Em um dia ensolarado como hoje, depois de sete aulas de manhã e uma à tarde, uma fome descomunal e a cabeça pesada de tanto pensar seria bom poder ofender pelo menos a metade deles. Não vou fazer isso. Pelo menos não hoje. Esse texto é pra falar de um dia assim. A cabeça cansada e o corpo doendo. Alguém me disse uma vez que o trabalho enobrece o homem. Baita mentira. Olhei no espelho agora pouco, assim que cheguei em casa, lembrei do meu rosto de três ou quatro anos atrás e pensei: “O trabalho envelhece o homem, isso sim”. Estou cansado.

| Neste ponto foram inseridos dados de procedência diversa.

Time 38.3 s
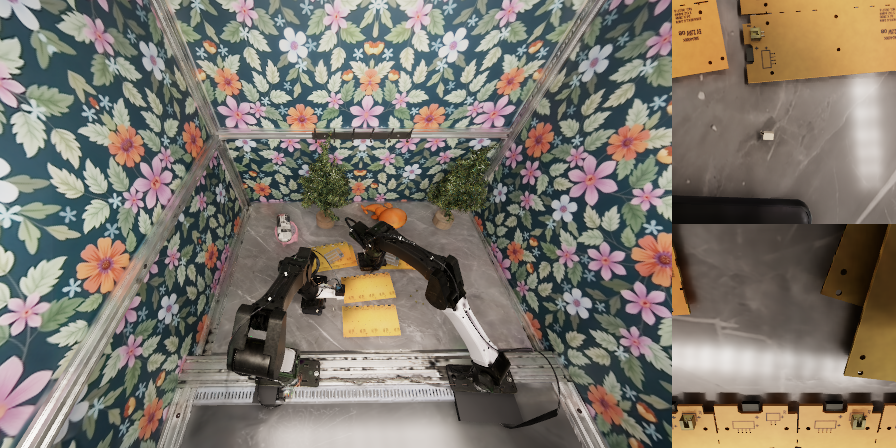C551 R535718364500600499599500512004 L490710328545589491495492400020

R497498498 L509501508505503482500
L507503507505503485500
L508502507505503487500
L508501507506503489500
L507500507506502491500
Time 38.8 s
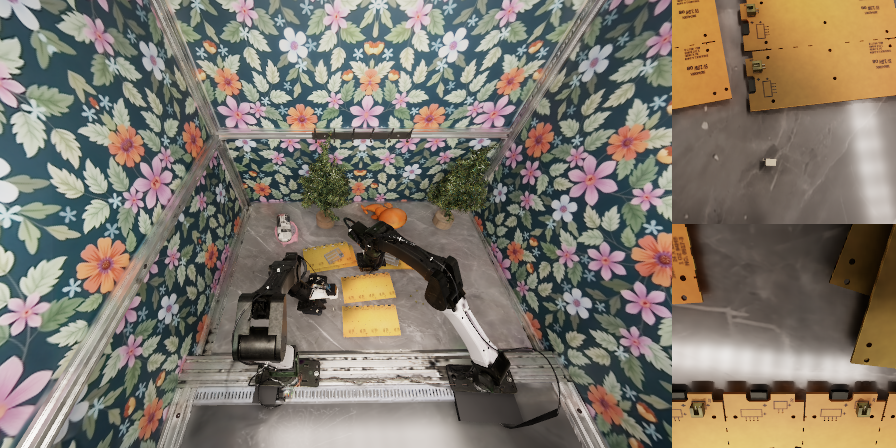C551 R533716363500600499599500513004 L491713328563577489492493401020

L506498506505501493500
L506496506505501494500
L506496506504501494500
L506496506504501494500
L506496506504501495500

Perguntei a um colega quantos anos faltam pra minha aposentadoria. Ele riu e não me respondeu. Acho melhor assim, mais confortante. 


Aí nesses dias em que eu quero jogar tudo pro alto eu me lembro de uns anos atrás quando não tinha conta pra pagar e tinha tempo pro ócio. Deveria ter feito um blogue naquela época. Eu teria tempo pra pensar em mil textos, em várias crônicas, várias piadas, ia escrever muita besteira. Eu teria tanto tempo que me tornaria um romancista. Eu escreveria a história de um homem de quarenta anos, de classe média, que abandona sua profissão de advogado, sua mulher fútil e siliconada, seus filhos egoístas e pervertidos pra se tornar chofer de caminhão. Ele gasta as economias da família em um caminhão Volvo daqueles bem grandões. Um homem brilhante que é meu personagem, largou tudo e caiu na estrada. Eu sempre admirei os caminhoneiros. Quando criança gostava de acenar pra eles nas viagens. Eu esticava o pescoço pra ver como era vida dentro da boléia. Era louco pra subir em um caminhão. Minha mãe dizia que eles moravam lá dentro, só voltavam pra casa de vez em quando. Eu pensava que se tivesse um caminhão grandão daqueles nunca mais voltaria pra casa. O personagem do meu romance, que nunca escrevi (e nem vou escrever), também nunca voltou pra casa, mas nem por isso foi mais feliz.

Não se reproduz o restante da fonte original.